München - Der CSU-Vorsitzende Horst Seehofer hat den früheren Bundesinnenminister Hans-Peter Friedrich wegen dessen Kritik an Kanzlerin Angela Merkel in die Schranken gewiesen.

"Wir sind erst vor einem Jahr sehr gut gewählt worden", sagt Seehofer. "Die Kanzlerin hat fast die absolute Mehrheit erreicht in Berlin. Da ist eine Kursdebatte schon ein bisschen fragwürdig." Diese Debatte sei "schade, (...) weil sie natürlich auch schädlich ist".

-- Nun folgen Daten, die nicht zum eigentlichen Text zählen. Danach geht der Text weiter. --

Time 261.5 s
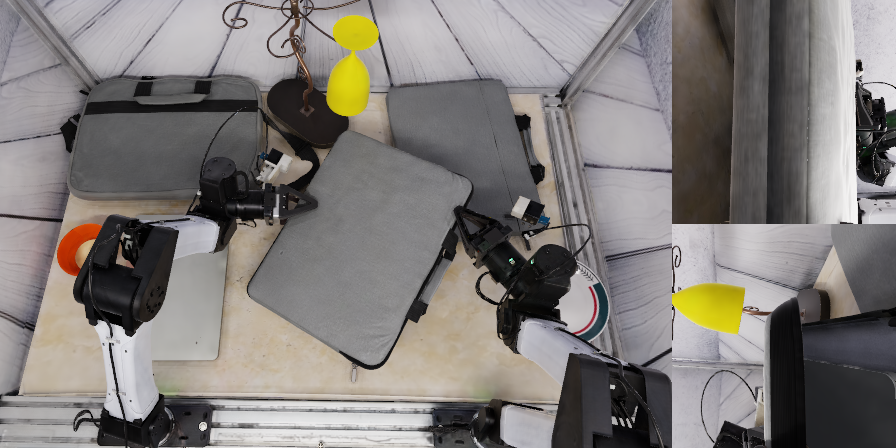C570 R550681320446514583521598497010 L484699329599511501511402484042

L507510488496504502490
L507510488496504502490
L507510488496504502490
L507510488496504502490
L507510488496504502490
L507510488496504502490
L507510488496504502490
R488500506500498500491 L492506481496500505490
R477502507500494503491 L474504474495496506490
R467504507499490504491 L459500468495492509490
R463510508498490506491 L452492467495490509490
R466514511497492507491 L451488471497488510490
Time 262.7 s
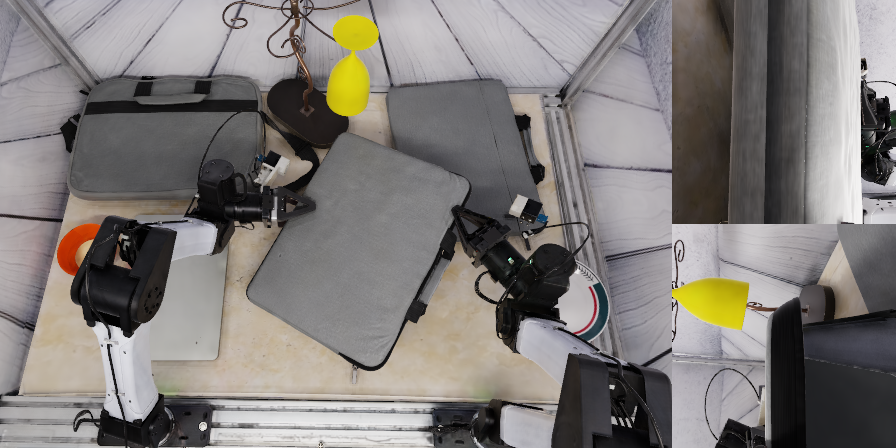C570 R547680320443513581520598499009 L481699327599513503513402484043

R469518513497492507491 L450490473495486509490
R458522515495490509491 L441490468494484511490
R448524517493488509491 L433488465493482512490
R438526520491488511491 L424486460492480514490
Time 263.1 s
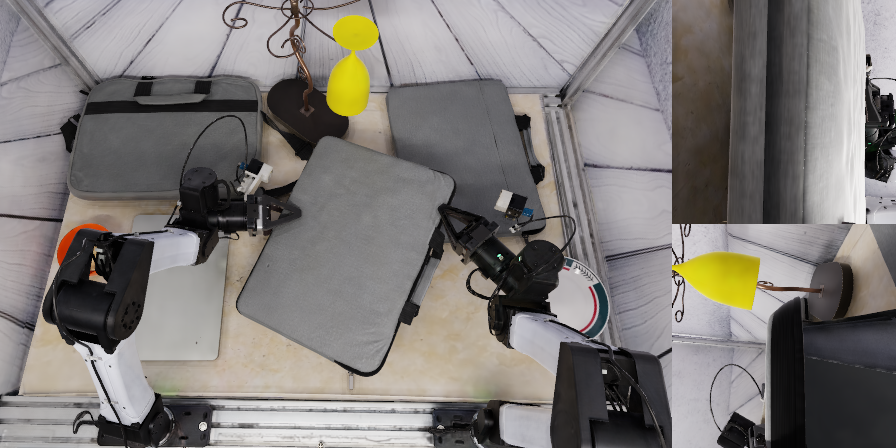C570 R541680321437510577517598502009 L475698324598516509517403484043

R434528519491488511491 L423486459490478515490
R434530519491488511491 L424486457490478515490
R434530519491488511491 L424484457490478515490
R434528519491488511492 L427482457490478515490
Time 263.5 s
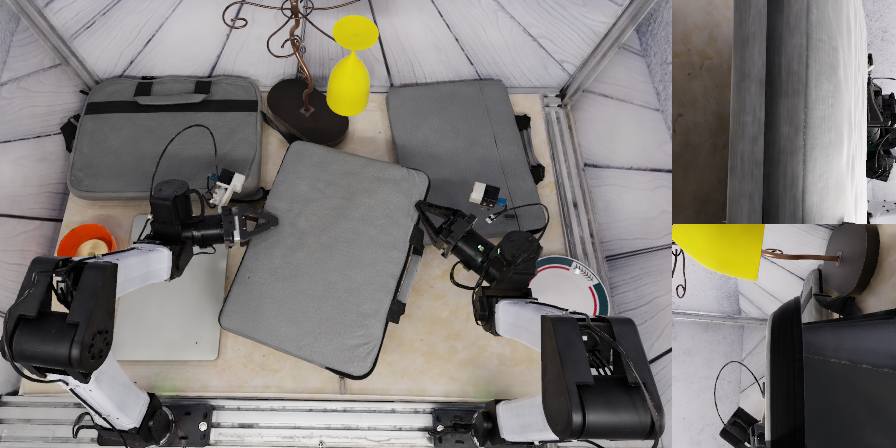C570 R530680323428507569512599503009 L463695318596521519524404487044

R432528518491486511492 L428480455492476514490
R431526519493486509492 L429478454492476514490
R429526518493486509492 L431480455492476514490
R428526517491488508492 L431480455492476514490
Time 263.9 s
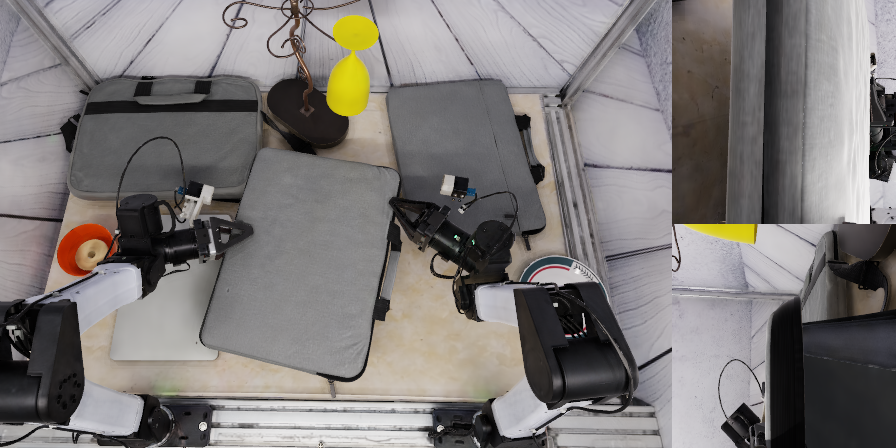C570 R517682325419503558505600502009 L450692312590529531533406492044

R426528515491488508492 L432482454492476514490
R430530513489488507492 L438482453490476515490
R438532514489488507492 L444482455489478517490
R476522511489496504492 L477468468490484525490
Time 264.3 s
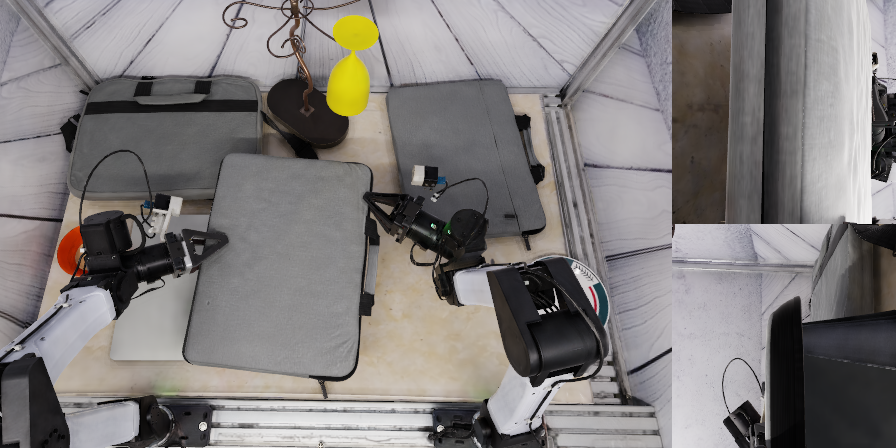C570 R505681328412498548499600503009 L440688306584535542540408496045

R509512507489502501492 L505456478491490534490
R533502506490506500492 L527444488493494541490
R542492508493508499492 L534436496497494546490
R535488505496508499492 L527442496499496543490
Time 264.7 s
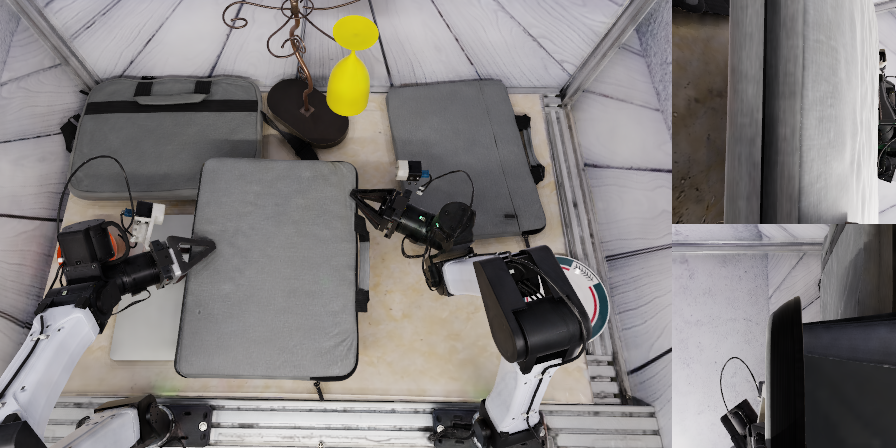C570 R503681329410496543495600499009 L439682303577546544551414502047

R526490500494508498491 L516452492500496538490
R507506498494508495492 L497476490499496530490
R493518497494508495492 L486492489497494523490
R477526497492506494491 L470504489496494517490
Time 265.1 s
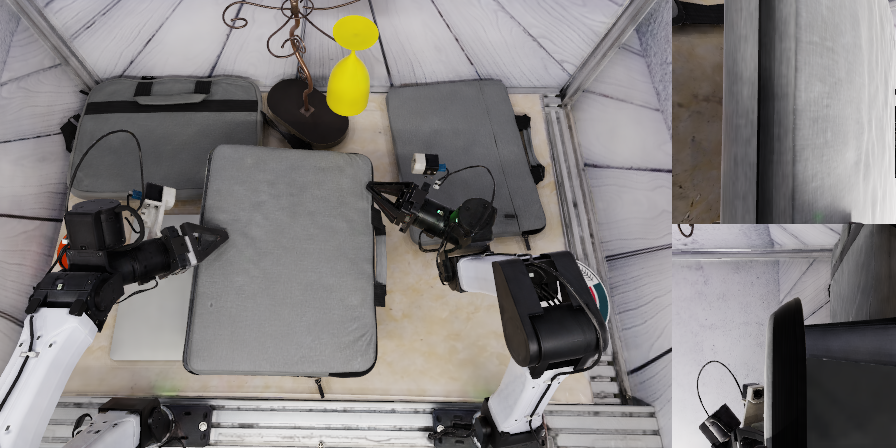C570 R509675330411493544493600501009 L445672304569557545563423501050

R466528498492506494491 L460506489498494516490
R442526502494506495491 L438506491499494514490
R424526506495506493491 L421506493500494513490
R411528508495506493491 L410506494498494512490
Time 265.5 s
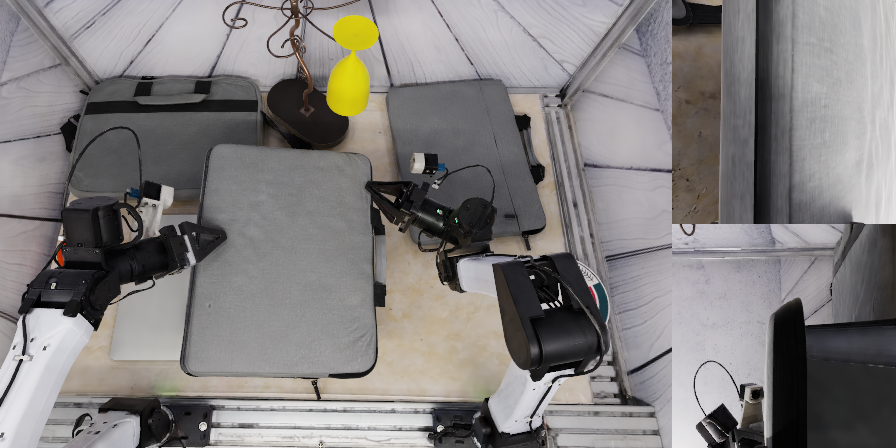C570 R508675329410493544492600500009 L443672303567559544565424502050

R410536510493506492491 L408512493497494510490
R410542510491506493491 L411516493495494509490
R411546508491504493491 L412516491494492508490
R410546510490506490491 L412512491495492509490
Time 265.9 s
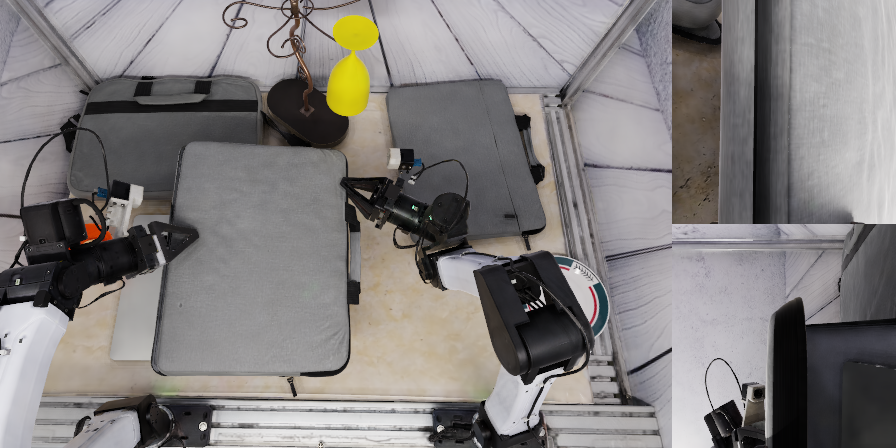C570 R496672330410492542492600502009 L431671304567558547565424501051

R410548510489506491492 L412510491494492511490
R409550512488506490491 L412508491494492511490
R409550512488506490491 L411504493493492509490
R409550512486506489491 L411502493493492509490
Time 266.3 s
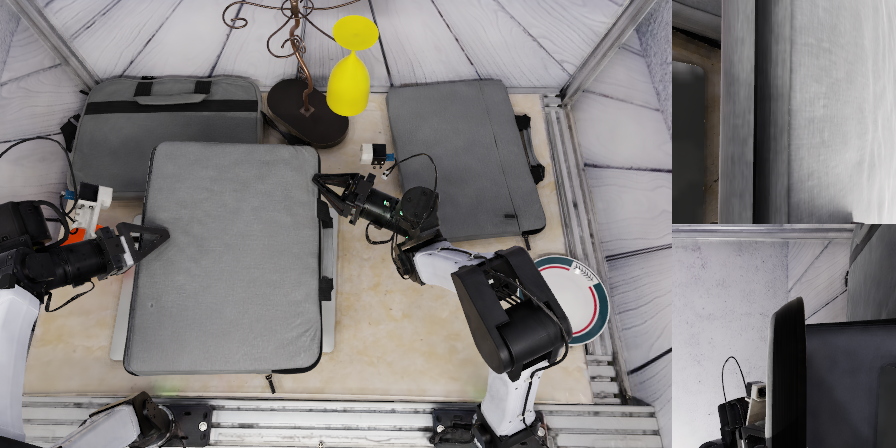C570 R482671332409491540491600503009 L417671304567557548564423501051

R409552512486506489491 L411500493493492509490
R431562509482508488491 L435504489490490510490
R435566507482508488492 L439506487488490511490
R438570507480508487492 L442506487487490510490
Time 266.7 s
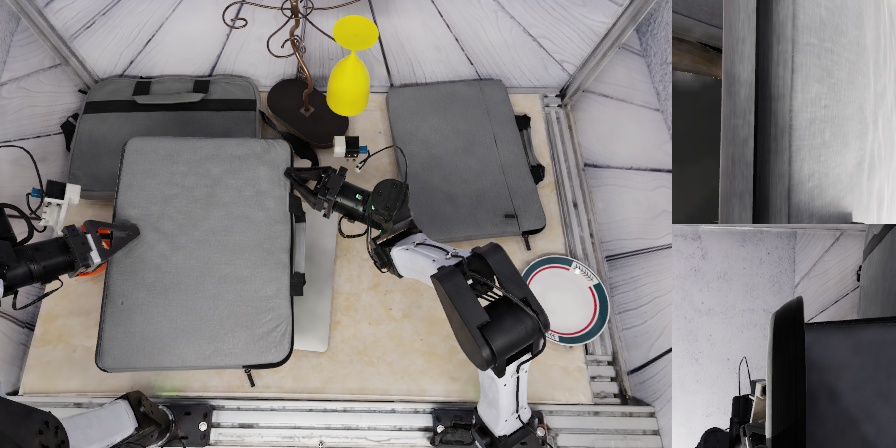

Friedrich hatte der CDU-Vorsitzenden und Kanzlerin eine Mitschuld am Erstarken der Anti-Islam-Bewegung Pegida und der rechtskonservativen neuen Partei AfD gegeben. Seehofer sagte dazu, Deutschland und Bayern gehe es gut, die Zustimmung der Bevölkerung für die Politik sei hoch, der Zusammenhalt zwischen CDU und CSU sei ebenfalls gut. "Da verstehe ich eine Diskussion nicht, dass der Kurs zwar im Moment auf Zustimmung der Bevölkerung stößt, aber möglicherweise in einigen Jahren nicht mehr."

Friedrichs Verhältnis zu Merkel gilt CSU-intern als gestört, seitdem der oberfränkische Politiker im Februar im Zuge der Edathy-Affäre zurücktreten musste. Der Vorwurf des Verrats von Dienstgeheimnissen gegen Friedrich wurde zwar später entkräftet, doch hatte dieser seinen Posten als Bundesinnenminister da bereits verloren.